Master George ignored him. “There is an energy force in the universe that binds and controls all the Realities, a greater force than any the laws of physics have ever attempted to define. This power is the lifeblood of the kyoopy, and only a handful of scientists even knows it exists. We call this power the Chi’karda, and everything we’ll be about depends on it. Everything.”

“What is it?” Tick asked, remembering that Mothball had once said the word to him.

“Rutger?” Master George asked. “What do I always say about the Chi’karda?”

Everyone turned to look at the short man, lounging on his pillows. “You always say, ‘When it comes to individual destiny, there is no power greater in the universe than the conviction of the human soul to make a choice.’” He rolled his eyes as if he didn’t want to be bothered anymore.

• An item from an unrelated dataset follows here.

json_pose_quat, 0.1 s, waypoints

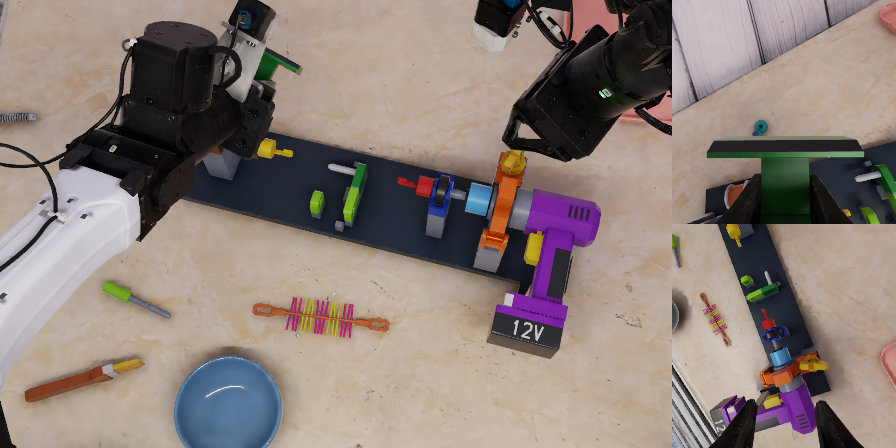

“Precisely,” Master George said in a loud whisper, holding up his index finger. “Choice. Conviction. Determination. Belief. That is the true power within us, and its name is Chi’karda. It is the immeasurable force that controls what most scientists of the world do not yet understand. Quantum physics.”

“So what does this . . . Chi’karda thing have to do with the alternate universes?” Sofia asked.

“It’s what creates them, my dear girl,” Master George answered. “It’s happened throughout history, when choices have been made of such magnitude they literally shake the world and split apart the fabric of space and time, creating two worlds where there used to be only one, running parallel to each other within the complex intricacies of the kyoopy. What do you think causes earthquakes?”